On Tuesday, July 7, authorities announced the immediate deployment of the presidential guard and 400 members of the defense and security forces into the streets of the capital. The show of force reflects the scale of public alarm and the government’s determination to restore a sense of safety among residents who now live with the constant worry of violence and disappearance in their own communities.
Additional reference context is available at https://www.rfi.fr/fr/afrique/20260708-madagascar-le-gouvernement-promet-d-en-finir-avec-des-vagues-d-assassinats-et-de-disparitions-relay%C3%A9s-sur-internet.
Prime Minister Mamitiana Rajaonarison described the situation as unprecedented. “There were kidnappings before, where abductors demanded ransoms,” he said. “But what is happening now is entirely new. Every time I check Facebook, disappearances appear in my feed. New cases emerged even during today’s government council meeting.” He called the events “abject.”

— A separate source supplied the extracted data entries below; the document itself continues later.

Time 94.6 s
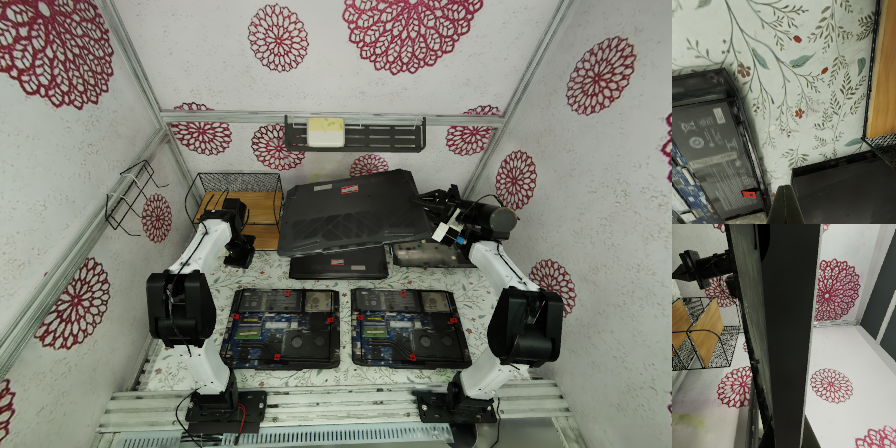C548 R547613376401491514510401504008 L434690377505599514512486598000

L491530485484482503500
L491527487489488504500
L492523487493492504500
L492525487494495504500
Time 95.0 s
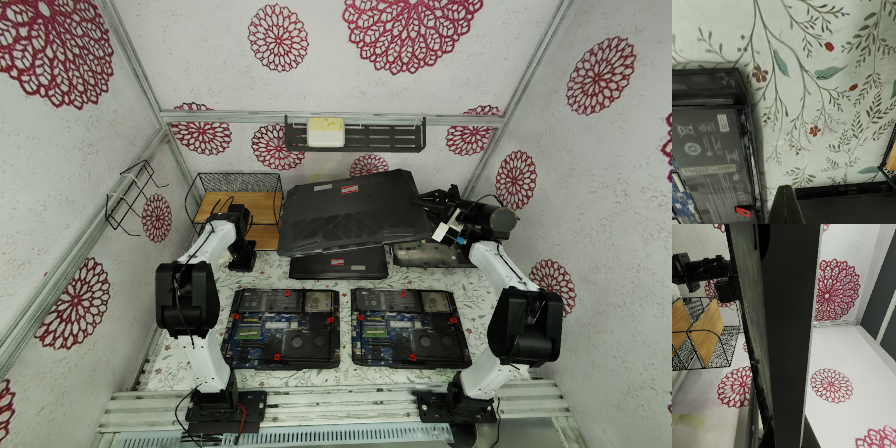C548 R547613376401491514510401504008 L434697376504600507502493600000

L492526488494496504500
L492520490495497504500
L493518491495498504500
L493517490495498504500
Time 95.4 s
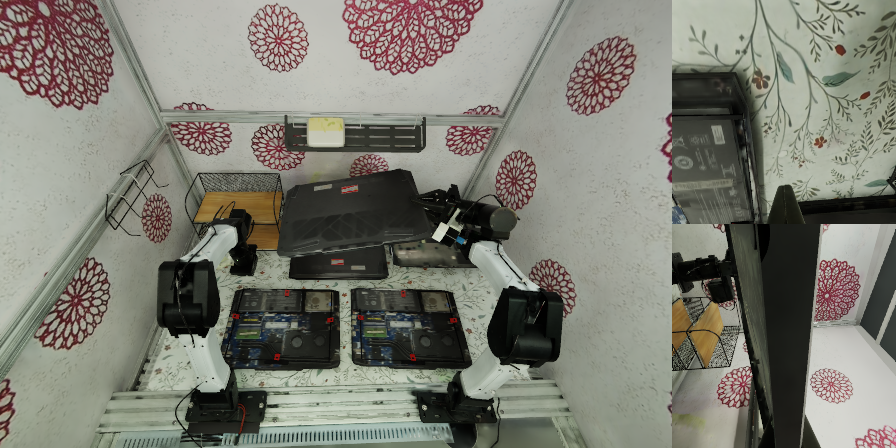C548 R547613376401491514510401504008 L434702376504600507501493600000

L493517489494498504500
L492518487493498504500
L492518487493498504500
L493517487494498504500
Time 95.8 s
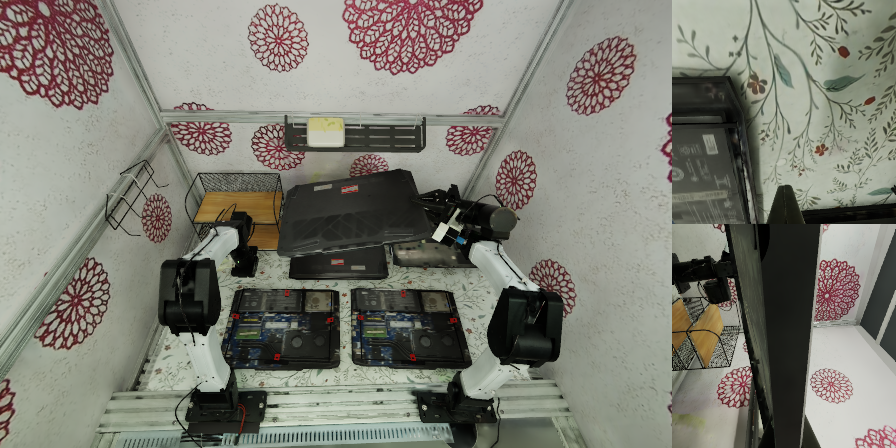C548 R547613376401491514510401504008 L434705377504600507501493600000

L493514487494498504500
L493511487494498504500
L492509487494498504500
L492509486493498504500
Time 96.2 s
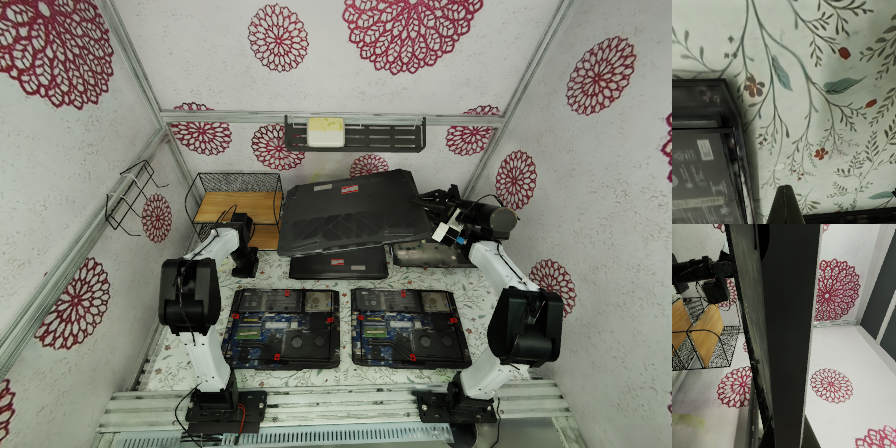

The scale of the crisis is hard to measure precisely. Authorities say 90 people have vanished in the capital over recent weeks, though 43 have since been found. The absence of publicly available crime statistics over longer periods makes it impossible to determine whether the situation represents a genuine surge in violence or reflects heightened social media amplification of existing criminal activity. What is clear is that public fear has already produced its own dangers. On Monday, July 6, a woman suspected of attempted abduction was violently attacked by an angry crowd in Antananarivo, a sign of how raw the tension has become.
Meanwhile, the government has framed the violence in political terms. Rajaonarison declared, “We are at war. Forces are deployed and we will end this situation, so remain calm. There will be no tolerance for anyone behind these murders intended to disrupt the ongoing Refoundation.” His statement connects the killings and disappearances to what officials characterize as a deliberate campaign to destabilize the transition government.

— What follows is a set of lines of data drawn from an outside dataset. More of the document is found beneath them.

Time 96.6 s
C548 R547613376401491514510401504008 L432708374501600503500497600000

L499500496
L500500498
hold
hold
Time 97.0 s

President Michael Randrianirina echoed that interpretation on Saturday, July 4, condemning what he called “a strategy” designed to “destabilize” Madagascar. He cited both the disappearances and a recent suspicious drone flyover of his motorcade as evidence of coordinated efforts, though he stopped short of naming specific culprits.

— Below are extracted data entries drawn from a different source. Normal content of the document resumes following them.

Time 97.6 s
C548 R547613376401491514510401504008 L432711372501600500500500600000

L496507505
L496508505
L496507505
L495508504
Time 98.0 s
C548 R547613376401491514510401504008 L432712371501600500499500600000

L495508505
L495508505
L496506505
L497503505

For ordinary residents, the political framing offers little immediate comfort. Citizens are seeking protection from what many perceive as an organized threat, and the deployment of security forces is the government’s most visible answer so far. Authorities have not detailed specific strategies for investigating the disappearances or preventing future incidents, leaving a gap between the scale of the response and the concrete reassurances the public needs.
That gap is widened by the uncertainty surrounding the true scope of the crisis. Without comprehensive crime data spanning months or years, officials and residents alike struggle to assess whether conditions have genuinely deteriorated or whether social media has amplified awareness of criminal activity that was always present. The ambiguity does not reduce the fear. It compounds it.
Whether the security deployment will translate into fewer disappearances, or simply more visibility on streets already saturated with anxiety, remains the question Antananarivo’s residents are waiting to have answered.